Na noite de ontem, a quarta vítima fatal foi o pedreiro Jessé Mendes
da Silva, de 52 anos. Morador do Morro da Chatuba, que conta com uma
Unidade de Polícia Pacificadora (UPP) há quatro anos, ele esperava o
filho chegar do trabalho quando foi atingido por um disparo na cabeça,
por volta das 19h. A favela fica no Complexo da Penha, na Zona Norte,
onde na semana passada, enquanto VEJA produzia uma reportagem especial,
houve um dos mais intensos confrontos daquela manhã, deixando mãe e
filha feridas por balas perdidas, além de dois policiais militares da
UPP Vila Cruzeiro baleados. Dos 18 baleados registrados na contagem
feita por VEJA naquelas 48 horas, dez foram vítimas de balas perdidas,
sendo cinco em regiões consideradas pacificadas, como os morros do Borel
e do Andaraí, na Tijuca, e na Mineira, no Rio Comprido.

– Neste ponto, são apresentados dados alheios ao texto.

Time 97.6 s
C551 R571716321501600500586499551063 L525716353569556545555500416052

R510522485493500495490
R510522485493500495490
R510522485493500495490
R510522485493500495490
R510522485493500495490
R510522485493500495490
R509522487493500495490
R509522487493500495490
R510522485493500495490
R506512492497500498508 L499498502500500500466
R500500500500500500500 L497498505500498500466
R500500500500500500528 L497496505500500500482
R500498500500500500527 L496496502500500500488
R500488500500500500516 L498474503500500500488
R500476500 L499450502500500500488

Ainda ontem, na Passarela 7 da Avenida Brasil, em frente ao Complexo
da Maré, a menina Marcele dos Santos Gomes, de apenas 11 anos, foi
ferida por dois tiros: um no braço esquerdo e outro no abdômen. Ela foi
operada e segue internada em estado grave no Hospital Geral de
Bonsucesso. E já madrugada desta terça-feira, em outra favela com UPP, o
Morro do Adeus, em Ramos, um morador de 22 anos foi ferido por um tiro:
Julianderson de Jesus Santos foi socorrido por policiais militares e
segue internado no Getúlio Vargas.
Apesar dos seguidos casos de balas perdidas, as autoridades do Rio de
Janeiro até hoje não fazem uma contagem oficial para tentar dimensionar
o problema. Ano passado a Polícia Civil chegou a anunciar que incluiria
em seu sistema de registros de ocorrência o campo ‘bala perdida’, mas
até hoje o Instituto de Segurança Pública (ISP) não conseguiu produzir
um dado. Uma contagem feita pela Rádio Bandnews registrou pelo menos 32
mortos e 120 feridos por balas perdidas somente em 2016.